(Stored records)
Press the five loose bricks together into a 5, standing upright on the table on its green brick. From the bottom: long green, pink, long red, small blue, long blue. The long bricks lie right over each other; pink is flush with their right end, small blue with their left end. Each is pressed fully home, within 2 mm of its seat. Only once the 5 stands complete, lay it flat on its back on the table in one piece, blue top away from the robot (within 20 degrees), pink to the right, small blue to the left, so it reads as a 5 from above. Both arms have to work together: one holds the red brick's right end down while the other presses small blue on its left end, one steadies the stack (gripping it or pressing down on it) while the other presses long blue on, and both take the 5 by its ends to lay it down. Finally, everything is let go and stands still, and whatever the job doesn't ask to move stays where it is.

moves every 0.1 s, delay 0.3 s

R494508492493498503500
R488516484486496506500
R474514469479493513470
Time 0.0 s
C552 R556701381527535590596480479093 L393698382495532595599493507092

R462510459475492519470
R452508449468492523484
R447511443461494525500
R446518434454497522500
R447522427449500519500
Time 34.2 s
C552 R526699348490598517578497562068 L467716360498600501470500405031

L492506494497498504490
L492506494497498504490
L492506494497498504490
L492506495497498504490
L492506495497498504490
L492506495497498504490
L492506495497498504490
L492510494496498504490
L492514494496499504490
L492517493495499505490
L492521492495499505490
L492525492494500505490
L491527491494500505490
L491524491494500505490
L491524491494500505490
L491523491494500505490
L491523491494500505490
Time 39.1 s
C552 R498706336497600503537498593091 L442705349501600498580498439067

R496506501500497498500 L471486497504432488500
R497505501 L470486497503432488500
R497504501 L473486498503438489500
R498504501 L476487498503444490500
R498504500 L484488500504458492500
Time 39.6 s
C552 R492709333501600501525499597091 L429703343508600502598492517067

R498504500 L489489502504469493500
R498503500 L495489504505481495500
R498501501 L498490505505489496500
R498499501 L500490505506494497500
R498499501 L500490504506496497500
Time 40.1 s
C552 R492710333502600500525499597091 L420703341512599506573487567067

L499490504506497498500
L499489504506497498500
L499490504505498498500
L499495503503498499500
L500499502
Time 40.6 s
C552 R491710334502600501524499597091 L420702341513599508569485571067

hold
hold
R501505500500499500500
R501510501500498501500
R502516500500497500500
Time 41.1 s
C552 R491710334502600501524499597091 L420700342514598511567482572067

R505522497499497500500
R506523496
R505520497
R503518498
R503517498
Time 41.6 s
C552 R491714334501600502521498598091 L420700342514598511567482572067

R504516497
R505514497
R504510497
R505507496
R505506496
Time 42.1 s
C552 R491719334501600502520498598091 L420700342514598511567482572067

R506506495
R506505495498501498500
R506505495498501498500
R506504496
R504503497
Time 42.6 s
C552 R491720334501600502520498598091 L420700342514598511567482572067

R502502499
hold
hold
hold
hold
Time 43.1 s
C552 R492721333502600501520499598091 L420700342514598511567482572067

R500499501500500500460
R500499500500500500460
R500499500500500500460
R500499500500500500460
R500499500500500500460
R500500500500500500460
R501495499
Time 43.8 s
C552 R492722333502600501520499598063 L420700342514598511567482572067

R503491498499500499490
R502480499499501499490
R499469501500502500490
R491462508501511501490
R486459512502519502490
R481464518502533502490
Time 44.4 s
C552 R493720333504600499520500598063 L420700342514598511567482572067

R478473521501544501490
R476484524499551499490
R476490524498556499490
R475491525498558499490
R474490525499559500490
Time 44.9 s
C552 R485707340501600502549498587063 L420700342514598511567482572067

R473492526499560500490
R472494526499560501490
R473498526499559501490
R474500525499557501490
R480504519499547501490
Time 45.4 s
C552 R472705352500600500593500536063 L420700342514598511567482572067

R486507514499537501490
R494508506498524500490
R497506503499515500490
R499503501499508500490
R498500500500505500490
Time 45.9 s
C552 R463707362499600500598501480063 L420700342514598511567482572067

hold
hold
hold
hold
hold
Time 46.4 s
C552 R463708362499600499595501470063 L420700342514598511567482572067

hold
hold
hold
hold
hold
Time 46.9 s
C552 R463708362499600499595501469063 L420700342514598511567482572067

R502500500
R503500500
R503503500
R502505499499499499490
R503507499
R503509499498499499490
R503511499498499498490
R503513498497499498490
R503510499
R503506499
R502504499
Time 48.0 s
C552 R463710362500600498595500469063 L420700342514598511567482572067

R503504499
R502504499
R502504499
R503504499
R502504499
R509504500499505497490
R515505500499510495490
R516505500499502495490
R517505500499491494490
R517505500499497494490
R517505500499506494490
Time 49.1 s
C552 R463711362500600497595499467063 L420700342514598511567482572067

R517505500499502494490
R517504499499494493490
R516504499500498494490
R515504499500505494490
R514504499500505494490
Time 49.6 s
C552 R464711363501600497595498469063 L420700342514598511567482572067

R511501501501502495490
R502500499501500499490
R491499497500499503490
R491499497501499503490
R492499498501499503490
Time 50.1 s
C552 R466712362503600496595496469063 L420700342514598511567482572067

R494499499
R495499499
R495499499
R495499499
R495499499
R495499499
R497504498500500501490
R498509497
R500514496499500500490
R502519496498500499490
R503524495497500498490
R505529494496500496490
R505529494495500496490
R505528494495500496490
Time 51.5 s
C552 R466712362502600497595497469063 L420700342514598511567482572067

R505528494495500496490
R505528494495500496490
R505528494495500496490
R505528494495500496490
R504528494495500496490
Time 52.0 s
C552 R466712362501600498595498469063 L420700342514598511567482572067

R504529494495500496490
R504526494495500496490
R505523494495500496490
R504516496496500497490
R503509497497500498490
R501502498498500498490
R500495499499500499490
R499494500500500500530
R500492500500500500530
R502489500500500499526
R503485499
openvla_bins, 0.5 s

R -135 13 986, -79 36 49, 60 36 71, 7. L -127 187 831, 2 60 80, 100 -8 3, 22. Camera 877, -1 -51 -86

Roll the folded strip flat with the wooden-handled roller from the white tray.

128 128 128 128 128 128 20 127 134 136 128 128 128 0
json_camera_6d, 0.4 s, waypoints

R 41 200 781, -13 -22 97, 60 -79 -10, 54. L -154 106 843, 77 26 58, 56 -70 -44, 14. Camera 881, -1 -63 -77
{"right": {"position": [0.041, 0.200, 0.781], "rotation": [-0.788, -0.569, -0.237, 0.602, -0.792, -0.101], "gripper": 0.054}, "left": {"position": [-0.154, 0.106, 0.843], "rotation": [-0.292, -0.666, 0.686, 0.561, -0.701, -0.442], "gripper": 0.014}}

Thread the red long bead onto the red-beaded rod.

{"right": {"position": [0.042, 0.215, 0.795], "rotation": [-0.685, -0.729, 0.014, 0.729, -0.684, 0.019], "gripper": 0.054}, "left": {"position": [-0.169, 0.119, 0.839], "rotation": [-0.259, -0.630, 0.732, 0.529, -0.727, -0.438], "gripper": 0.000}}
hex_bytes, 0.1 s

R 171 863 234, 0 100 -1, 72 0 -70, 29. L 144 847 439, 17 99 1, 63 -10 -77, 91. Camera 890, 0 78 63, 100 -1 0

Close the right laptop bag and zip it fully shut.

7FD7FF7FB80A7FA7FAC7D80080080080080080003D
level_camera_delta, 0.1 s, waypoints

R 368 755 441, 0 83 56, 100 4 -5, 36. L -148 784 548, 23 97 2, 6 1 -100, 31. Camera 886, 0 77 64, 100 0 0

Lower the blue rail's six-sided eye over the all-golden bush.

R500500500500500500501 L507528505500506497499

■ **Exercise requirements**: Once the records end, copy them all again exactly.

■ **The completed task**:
Press the five loose bricks together into a 5, standing upright on the table on its green brick. From the bottom: long green, pink, long red, small blue, long blue. The long bricks lie right over each other; pink is flush with their right end, small blue with their left end. Each is pressed fully home, within 2 mm of its seat. Only once the 5 stands complete, lay it flat on its back on the table in one piece, blue top away from the robot (within 20 degrees), pink to the right, small blue to the left, so it reads as a 5 from above. Both arms have to work together: one holds the red brick's right end down while the other presses small blue on its left end, one steadies the stack (gripping it or pressing down on it) while the other presses long blue on, and both take the 5 by its ends to lay it down. Finally, everything is let go and stands still, and whatever the job doesn't ask to move stays where it is.

moves every 0.1 s, delay 0.3 s

R494508492493498503500
R488516484486496506500
R474514469479493513470
Time 0.0 s
C552 R556701381527535590596480479093 L393698382495532595599493507092

R462510459475492519470
R452508449468492523484
R447511443461494525500
R446518434454497522500
R447522427449500519500
Time 34.2 s
C552 R526699348490598517578497562068 L467716360498600501470500405031

L492506494497498504490
L492506494497498504490
L492506494497498504490
L492506495497498504490
L492506495497498504490
L492506495497498504490
L492506495497498504490
L492510494496498504490
L492514494496499504490
L492517493495499505490
L492521492495499505490
L492525492494500505490
L491527491494500505490
L491524491494500505490
L491524491494500505490
L491523491494500505490
L491523491494500505490
Time 39.1 s
C552 R498706336497600503537498593091 L442705349501600498580498439067

R496506501500497498500 L471486497504432488500
R497505501 L470486497503432488500
R497504501 L473486498503438489500
R498504501 L476487498503444490500
R498504500 L484488500504458492500
Time 39.6 s
C552 R492709333501600501525499597091 L429703343508600502598492517067

R498504500 L489489502504469493500
R498503500 L495489504505481495500
R498501501 L498490505505489496500
R498499501 L500490505506494497500
R498499501 L500490504506496497500
Time 40.1 s
C552 R492710333502600500525499597091 L420703341512599506573487567067

L499490504506497498500
L499489504506497498500
L499490504505498498500
L499495503503498499500
L500499502
Time 40.6 s
C552 R491710334502600501524499597091 L420702341513599508569485571067

hold
hold
R501505500500499500500
R501510501500498501500
R502516500500497500500
Time 41.1 s
C552 R491710334502600501524499597091 L420700342514598511567482572067

R505522497499497500500
R506523496
R505520497
R503518498
R503517498
Time 41.6 s
C552 R491714334501600502521498598091 L420700342514598511567482572067

R504516497
R505514497
R504510497
R505507496
R505506496
Time 42.1 s
C552 R491719334501600502520498598091 L420700342514598511567482572067

R506506495
R506505495498501498500
R506505495498501498500
R506504496
R504503497
Time 42.6 s
C552 R491720334501600502520498598091 L420700342514598511567482572067

R502502499
hold
hold
hold
hold
Time 43.1 s
C552 R492721333502600501520499598091 L420700342514598511567482572067

R500499501500500500460
R500499500500500500460
R500499500500500500460
R500499500500500500460
R500499500500500500460
R500500500500500500460
R501495499
Time 43.8 s
C552 R492722333502600501520499598063 L420700342514598511567482572067

R503491498499500499490
R502480499499501499490
R499469501500502500490
R491462508501511501490
R486459512502519502490
R481464518502533502490
Time 44.4 s
C552 R493720333504600499520500598063 L420700342514598511567482572067

R478473521501544501490
R476484524499551499490
R476490524498556499490
R475491525498558499490
R474490525499559500490
Time 44.9 s
C552 R485707340501600502549498587063 L420700342514598511567482572067

R473492526499560500490
R472494526499560501490
R473498526499559501490
R474500525499557501490
R480504519499547501490
Time 45.4 s
C552 R472705352500600500593500536063 L420700342514598511567482572067

R486507514499537501490
R494508506498524500490
R497506503499515500490
R499503501499508500490
R498500500500505500490
Time 45.9 s
C552 R463707362499600500598501480063 L420700342514598511567482572067

hold
hold
hold
hold
hold
Time 46.4 s
C552 R463708362499600499595501470063 L420700342514598511567482572067

hold
hold
hold
hold
hold
Time 46.9 s
C552 R463708362499600499595501469063 L420700342514598511567482572067

R502500500
R503500500
R503503500
R502505499499499499490
R503507499
R503509499498499499490
R503511499498499498490
R503513498497499498490
R503510499
R503506499
R502504499
Time 48.0 s
C552 R463710362500600498595500469063 L420700342514598511567482572067

R503504499
R502504499
R502504499
R503504499
R502504499
R509504500499505497490
R515505500499510495490
R516505500499502495490
R517505500499491494490
R517505500499497494490
R517505500499506494490
Time 49.1 s
C552 R463711362500600497595499467063 L420700342514598511567482572067

R517505500499502494490
R517504499499494493490
R516504499500498494490
R515504499500505494490
R514504499500505494490
Time 49.6 s
C552 R464711363501600497595498469063 L420700342514598511567482572067

R511501501501502495490
R502500499501500499490
R491499497500499503490
R491499497501499503490
R492499498501499503490
Time 50.1 s
C552 R466712362503600496595496469063 L420700342514598511567482572067

R494499499
R495499499
R495499499
R495499499
R495499499
R495499499
R497504498500500501490
R498509497
R500514496499500500490
R502519496498500499490
R503524495497500498490
R505529494496500496490
R505529494495500496490
R505528494495500496490
Time 51.5 s
C552 R466712362502600497595497469063 L420700342514598511567482572067

R505528494495500496490
R505528494495500496490
R505528494495500496490
R505528494495500496490
R504528494495500496490
Time 52.0 s
C552 R466712362501600498595498469063 L420700342514598511567482572067

R504529494495500496490
R504526494495500496490
R505523494495500496490
R504516496496500497490
R503509497497500498490
R501502498498500498490
R500495499499500499490
R499494500500500500530
R500492500500500500530
R502489500500500499526
R503485499
openvla_bins, 0.5 s

R -135 13 986, -79 36 49, 60 36 71, 7. L -127 187 831, 2 60 80, 100 -8 3, 22. Camera 877, -1 -51 -86

Roll the folded strip flat with the wooden-handled roller from the white tray.

128 128 128 128 128 128 20 127 134 136 128 128 128 0
json_camera_6d, 0.4 s, waypoints

R 41 200 781, -13 -22 97, 60 -79 -10, 54. L -154 106 843, 77 26 58, 56 -70 -44, 14. Camera 881, -1 -63 -77
{"right": {"position": [0.041, 0.200, 0.781], "rotation": [-0.788, -0.569, -0.237, 0.602, -0.792, -0.101], "gripper": 0.054}, "left": {"position": [-0.154, 0.106, 0.843], "rotation": [-0.292, -0.666, 0.686, 0.561, -0.701, -0.442], "gripper": 0.014}}

Thread the red long bead onto the red-beaded rod.

{"right": {"position": [0.042, 0.215, 0.795], "rotation": [-0.685, -0.729, 0.014, 0.729, -0.684, 0.019], "gripper": 0.054}, "left": {"position": [-0.169, 0.119, 0.839], "rotation": [-0.259, -0.630, 0.732, 0.529, -0.727, -0.438], "gripper": 0.000}}
hex_bytes, 0.1 s

R 171 863 234, 0 100 -1, 72 0 -70, 29. L 144 847 439, 17 99 1, 63 -10 -77, 91. Camera 890, 0 78 63, 100 -1 0

Close the right laptop bag and zip it fully shut.

7FD7FF7FB80A7FA7FAC7D80080080080080080003D
level_camera_delta, 0.1 s, waypoints

R 368 755 441, 0 83 56, 100 4 -5, 36. L -148 784 548, 23 97 2, 6 1 -100, 31. Camera 886, 0 77 64, 100 0 0

Lower the blue rail's six-sided eye over the all-golden bush.

R500500500500500500501 L507528505500506497499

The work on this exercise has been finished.